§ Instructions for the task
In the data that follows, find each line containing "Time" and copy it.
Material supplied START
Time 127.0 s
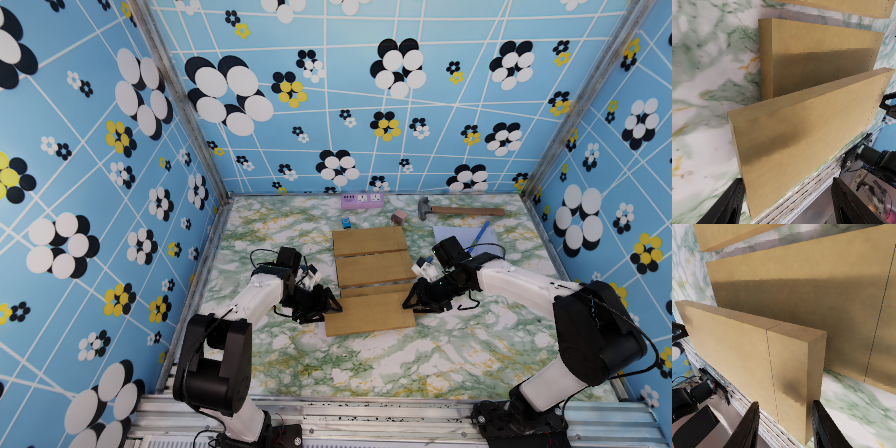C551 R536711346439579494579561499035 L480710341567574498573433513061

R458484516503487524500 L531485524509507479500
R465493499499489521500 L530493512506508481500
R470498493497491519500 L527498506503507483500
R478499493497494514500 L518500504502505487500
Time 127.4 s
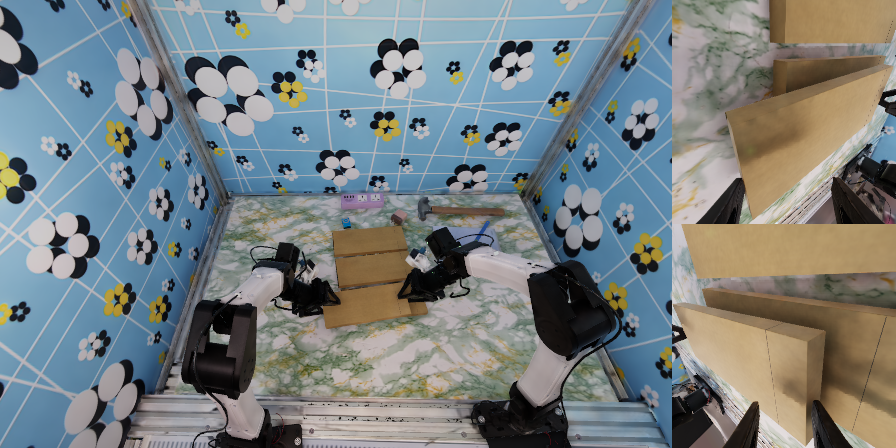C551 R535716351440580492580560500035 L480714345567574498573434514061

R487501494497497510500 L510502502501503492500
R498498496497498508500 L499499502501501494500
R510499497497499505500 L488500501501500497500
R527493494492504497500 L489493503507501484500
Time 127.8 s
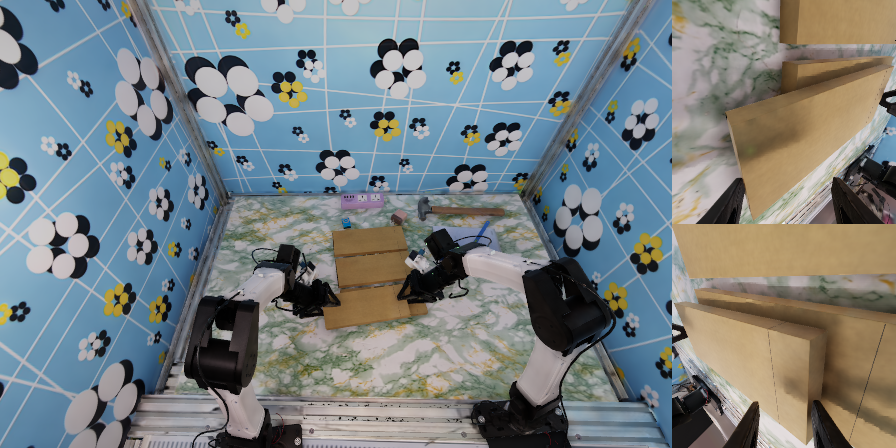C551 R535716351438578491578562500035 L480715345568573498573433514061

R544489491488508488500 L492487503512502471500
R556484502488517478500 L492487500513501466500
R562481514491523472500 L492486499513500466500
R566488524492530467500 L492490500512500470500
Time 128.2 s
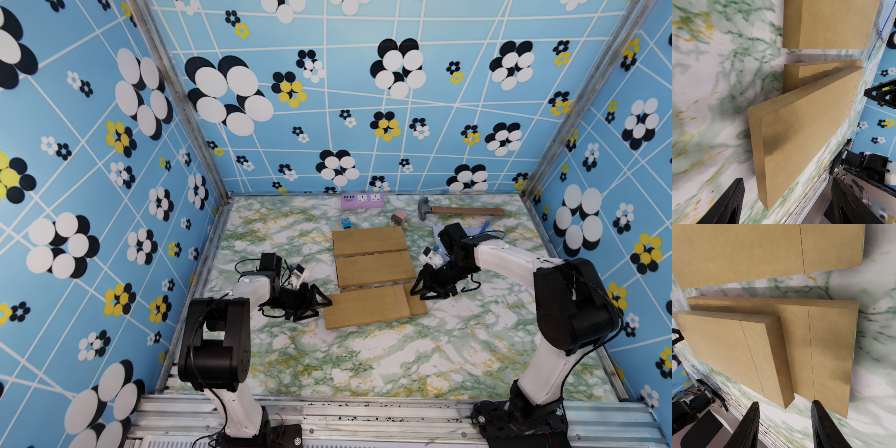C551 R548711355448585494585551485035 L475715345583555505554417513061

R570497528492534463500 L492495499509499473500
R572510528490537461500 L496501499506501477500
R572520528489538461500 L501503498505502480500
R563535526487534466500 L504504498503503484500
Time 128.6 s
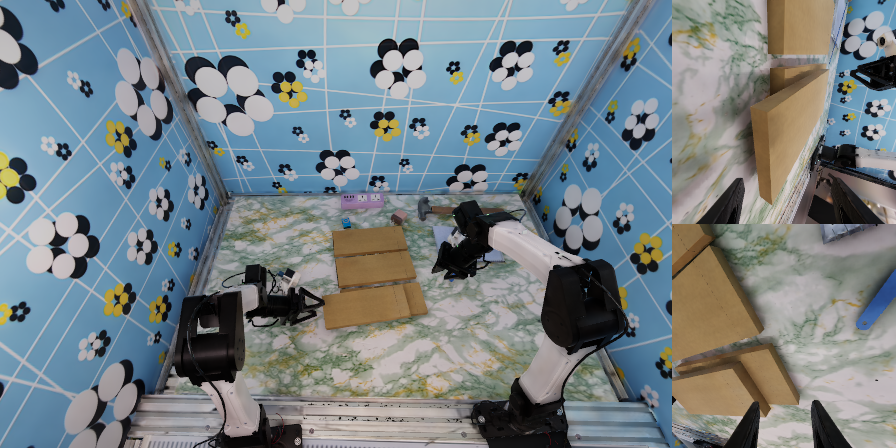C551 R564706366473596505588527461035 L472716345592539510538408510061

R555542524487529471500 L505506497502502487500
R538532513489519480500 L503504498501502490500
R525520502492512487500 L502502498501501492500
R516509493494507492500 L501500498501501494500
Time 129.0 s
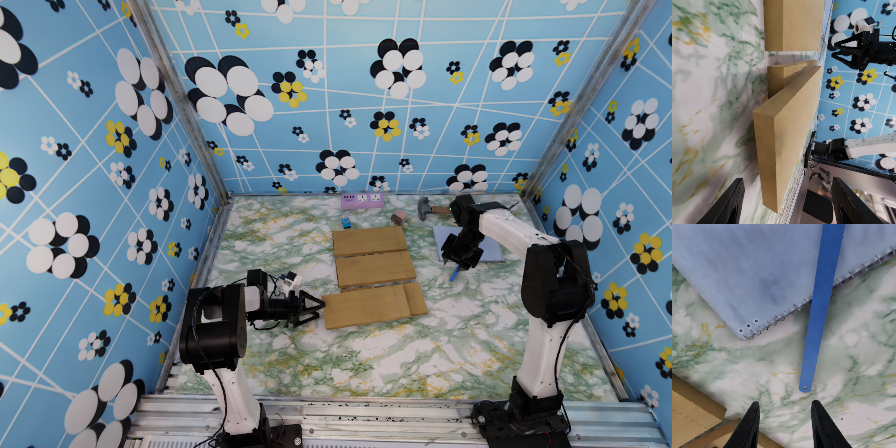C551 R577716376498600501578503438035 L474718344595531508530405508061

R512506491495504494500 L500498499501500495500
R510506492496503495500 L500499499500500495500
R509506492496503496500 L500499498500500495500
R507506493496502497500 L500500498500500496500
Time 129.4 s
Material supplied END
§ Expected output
Time 127.0 s
Time 127.4 s
Time 127.8 s
Time 128.2 s
Time 128.6 s
Time 129.0 s
Time 129.4 s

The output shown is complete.